Go Home | Teen Ink

Go Home

April 2, 2015
By EsperanzaGonzalez GOLD, Santa Rosa, California
EsperanzaGonzalez GOLD, Santa Rosa, California
15 articles 2 photos 0 comments

More than anything else in the whole wide world, I would love nothing better, could ask for nothing more, than to go home. Home….home is not the sad, brown house I drag my feet to after school. Not that one, the one with chipped paint, where a thousand arguments have emerged and have never truly been dealt with, where I sometimes look in the mirror and feel ugly. Not there, where I lie in bed and stare my glassy stare at the same cracked walls that seem to have ensnared me for the past five years. The house that I once snuck out of, in the dead of night, so I could creep into my mother’s car and cry. Not that one, not that house. Home is a place hidden between the honey sweet words of books. It is somewhere asleep under the brush strokes of paint, in the ink of a good pen. Home is the air I breath when standing in the center of a stage. Someday it will be a place, a real place with a door and windows and everything. But that day is not today, so instead I do the work that must be done to get there and when I have the time, I dream about what that place will be like, how it will look or sound. Sometimes it is painful to live that way, sometimes it is simply painful to live. But such things cannot be helped. I live to find- no to make- a home and that is my story.        

 

It is 2008. The recession hits and everywhere I look there are for sale sings planted in the lawns of old and new houses alike. One of these for sale signs sits in front of my own home. It sits there mocking me. Two white wooden poles hold it up- white, a symbol of false purity-one sprouting from the ground, the other sticking out the side at the top with the shiney board hanging from it on two short chains. A picture of some smiling woman with neat hair and a fine pressed suit is on this board. I do not know who this woman is but I hate her. I hate her with a passion, for always being there, right outside our house, our home, smiling while the rest of us inside are in a panic still not knowing where we will go. when I come home from school, I have to fight off the intense desire to kick the sign down.  I am in sixth grade, eleven years old, too young to understand vague words like recession and bankruptcy; But, I am not too young to understand that my mother crying is a sign that whatever is happening is serious. I never did kick the sign down, I figured that it would probably be my mother who would have to pick it up and that was a sight I did not think I would be able to handle.       

 

  A couple months later  we have moved out of our comfortable life in 1900 west avenue and moved into a minute, two bedroom apartment with a second family. Together we form a unit of eight. there is hardly room to breath inside and so I resort to spending all my time wandering about outside.
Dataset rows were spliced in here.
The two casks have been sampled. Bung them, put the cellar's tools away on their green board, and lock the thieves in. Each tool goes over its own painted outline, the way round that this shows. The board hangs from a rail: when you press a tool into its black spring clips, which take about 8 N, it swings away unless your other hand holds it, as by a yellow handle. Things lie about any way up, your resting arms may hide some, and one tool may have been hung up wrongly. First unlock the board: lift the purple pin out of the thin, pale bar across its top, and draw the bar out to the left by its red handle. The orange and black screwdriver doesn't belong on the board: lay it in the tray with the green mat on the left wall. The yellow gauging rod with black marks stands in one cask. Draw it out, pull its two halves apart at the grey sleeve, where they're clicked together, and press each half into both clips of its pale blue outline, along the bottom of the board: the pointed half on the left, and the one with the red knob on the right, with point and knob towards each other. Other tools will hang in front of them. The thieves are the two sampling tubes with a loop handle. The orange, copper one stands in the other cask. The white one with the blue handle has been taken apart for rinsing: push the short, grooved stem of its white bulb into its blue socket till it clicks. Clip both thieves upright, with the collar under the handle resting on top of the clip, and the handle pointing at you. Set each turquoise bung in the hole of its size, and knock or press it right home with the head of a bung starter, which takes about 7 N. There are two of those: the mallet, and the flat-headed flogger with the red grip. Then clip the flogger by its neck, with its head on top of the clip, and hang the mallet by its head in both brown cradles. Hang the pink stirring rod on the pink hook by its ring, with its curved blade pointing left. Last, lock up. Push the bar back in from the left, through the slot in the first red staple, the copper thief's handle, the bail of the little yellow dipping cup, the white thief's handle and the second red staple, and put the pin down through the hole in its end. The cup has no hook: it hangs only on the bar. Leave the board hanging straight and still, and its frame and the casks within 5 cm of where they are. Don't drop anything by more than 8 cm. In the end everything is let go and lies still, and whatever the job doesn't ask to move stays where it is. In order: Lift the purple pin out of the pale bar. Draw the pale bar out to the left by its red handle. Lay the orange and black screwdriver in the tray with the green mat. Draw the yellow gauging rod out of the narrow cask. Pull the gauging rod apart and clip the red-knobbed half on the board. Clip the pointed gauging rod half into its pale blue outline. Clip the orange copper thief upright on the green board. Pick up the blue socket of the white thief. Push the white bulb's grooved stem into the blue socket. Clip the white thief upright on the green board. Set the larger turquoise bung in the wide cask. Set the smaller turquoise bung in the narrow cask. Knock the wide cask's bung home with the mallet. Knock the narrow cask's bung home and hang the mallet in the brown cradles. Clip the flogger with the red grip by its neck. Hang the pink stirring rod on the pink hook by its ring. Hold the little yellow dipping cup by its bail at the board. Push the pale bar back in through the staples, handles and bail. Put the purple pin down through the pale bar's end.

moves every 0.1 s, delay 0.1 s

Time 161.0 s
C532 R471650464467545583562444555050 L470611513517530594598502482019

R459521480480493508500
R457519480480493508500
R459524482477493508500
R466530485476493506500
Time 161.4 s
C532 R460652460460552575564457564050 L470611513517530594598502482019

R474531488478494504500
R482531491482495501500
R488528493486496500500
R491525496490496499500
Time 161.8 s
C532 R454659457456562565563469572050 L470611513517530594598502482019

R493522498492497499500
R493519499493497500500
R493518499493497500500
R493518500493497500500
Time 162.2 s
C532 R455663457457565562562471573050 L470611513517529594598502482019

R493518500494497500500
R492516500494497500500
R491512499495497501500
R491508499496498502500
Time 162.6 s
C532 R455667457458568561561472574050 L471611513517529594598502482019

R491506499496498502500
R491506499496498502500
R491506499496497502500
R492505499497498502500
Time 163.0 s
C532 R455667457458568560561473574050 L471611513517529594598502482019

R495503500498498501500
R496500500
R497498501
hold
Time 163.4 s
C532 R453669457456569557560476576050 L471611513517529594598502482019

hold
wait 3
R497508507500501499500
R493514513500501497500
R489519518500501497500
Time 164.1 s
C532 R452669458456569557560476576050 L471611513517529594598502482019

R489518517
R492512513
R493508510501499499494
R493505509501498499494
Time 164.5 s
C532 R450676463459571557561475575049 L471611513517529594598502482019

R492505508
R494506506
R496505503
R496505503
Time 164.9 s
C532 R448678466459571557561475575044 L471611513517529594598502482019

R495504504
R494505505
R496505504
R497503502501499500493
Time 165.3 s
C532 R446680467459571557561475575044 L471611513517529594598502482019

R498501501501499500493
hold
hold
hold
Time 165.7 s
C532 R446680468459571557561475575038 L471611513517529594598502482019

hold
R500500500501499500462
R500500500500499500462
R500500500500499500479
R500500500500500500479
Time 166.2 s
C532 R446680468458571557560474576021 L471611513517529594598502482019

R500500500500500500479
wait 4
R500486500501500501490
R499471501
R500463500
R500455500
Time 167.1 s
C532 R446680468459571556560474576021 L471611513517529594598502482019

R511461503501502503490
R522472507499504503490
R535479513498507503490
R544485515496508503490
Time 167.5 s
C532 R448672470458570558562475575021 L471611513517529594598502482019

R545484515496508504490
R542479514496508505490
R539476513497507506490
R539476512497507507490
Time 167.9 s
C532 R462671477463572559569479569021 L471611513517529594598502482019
My mother screams at me for walking around like a stray dog; but what is a stray dog? it is a dog without a home and this apartment we are inhabiting is no home of mine. I do not say this, I simply stare blankly at cold, plain walls while my mother’s lecture moves from my wanderings to the way I dress to my weight to my hair to my lack of responsibility and unlady like manner. It was the beginning of my struggle with not only my lack of home but also with all the things that made me just slightly different than everyone else. It was only the beginning of my mother’s vituperative comments, of being called ugly, of being told I was a freak.   

 

It was also then that I became the subject of ridicule in school. One of the girls in my class had convinced all others that it would be jolly fun to ignore me, except, of course, in the select few moments when she would humiliate me with what she would later argue as “jokes.”  I had no allies, no friends. no one ever tried to comfort nor defend me. In the next year My family would move into and old brown house on the otherside of town. I would go to a middle school of the same school district, with the same classmates. Not that it truly mattered because by then I would be a misanthrope with a complete and utter disbelief towards friendship. Loneliness, I found out, is addictive. Shunned by my classmates and criticized constantly in the very place that was suppose to be, but was not, home. There was no where to go. No one place I belonged. I was not wanted either here nor there and continue not to be now.       But, even so, I never stopped believing that there was somewhere, that there is somewhere. This is what drives me in everything I do, what convinces me to keep breathing, keep living. Even when loneliness bores into me, I truly believe that someday I will…..go home. I never stopped being who I was, I never stopped pursuing the things I loved, doing what I thought was right, that is what lead me through all the terrors of my life  No matter what anyone said to me. I did not need my mother to proclaim me pretty to know that I was. I needed only my own validation to know what I was worth.